Stephen Mack Stigler est un statisticien américain de l’espèce malicieuse : en 1980, il proposa d’accoler son nom à l’idée, formulée par d’autres avant lui, selon laquelle « une loi scientifique ne porte jamais le nom de son auteur ». Cette « loi de Stigler », autovérificatrice, est le prétexte dont s’empare l’historien néerlandais Douwe Draaisma pour nous entraîner dans une enquête décapante et érudite portant sur de célèbres découvertes neurologiques et psychiatriques modernes. Presque toutes sont des affections répertoriées qui portent le nom d’un inventeur, par là même rendu illustre dans la profession et parfois au-delà. Si vous ne connaissez pas le « syndrome de Bonnet », « l’épilepsie de Jackson » ou « les aires de Brodmann », il y a fort à parier que les noms d’Alzheimer, de Parkinson, d’Asperger, de Tourette, voire même de Broca, vous disent quelque chose. Il y en a treize comme cela, treize entités nosographiques, dont la particularité est d’avoir été estampillées entre 1850 et 1945, date après laquelle la pratique de l’éponymie a laissé la place à des sigles plus neutres tels que sida (syndrome d’immunodéficience acquise), THDA (trouble d’activité avec déficit de l’attention) et SLA (sclérose latérale amyotrophique).

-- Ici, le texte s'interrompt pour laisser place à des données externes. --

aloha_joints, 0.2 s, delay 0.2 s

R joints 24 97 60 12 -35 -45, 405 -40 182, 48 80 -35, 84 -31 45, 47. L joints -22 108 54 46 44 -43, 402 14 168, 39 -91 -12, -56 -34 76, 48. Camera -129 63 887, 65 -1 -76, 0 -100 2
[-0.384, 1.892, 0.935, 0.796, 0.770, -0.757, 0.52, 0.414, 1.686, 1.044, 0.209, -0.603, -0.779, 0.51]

Question de mode ? Oui, mais pas seulement… D. Draaisma ne le cache pas : accoler un nom à une découverte n’est pas une formalité si innoncente qu’il y paraît. Cela demande un peu d’aide extérieure et des manœuvres. Et le fait d’attacher un symptôme à la personne du découvreur, à ce qu’il a pu en dire ou écrire par ailleurs, n’a pas que des avantages.
Quand l'esprit s'égare
Quand l’esprit s’égare . Douwe Draaisma , Seuil, 2014, 476 p., 25 €.
Du « théorème de Fermat » aux « anneaux de Copernic », la science regorge d’éponymes. C’est en scrutant les fonds baptismaux que Douwe Draaisma retrace avec verve l’histoire mouvementée d’une poignée de découvertes neurologiques et psychiatriques.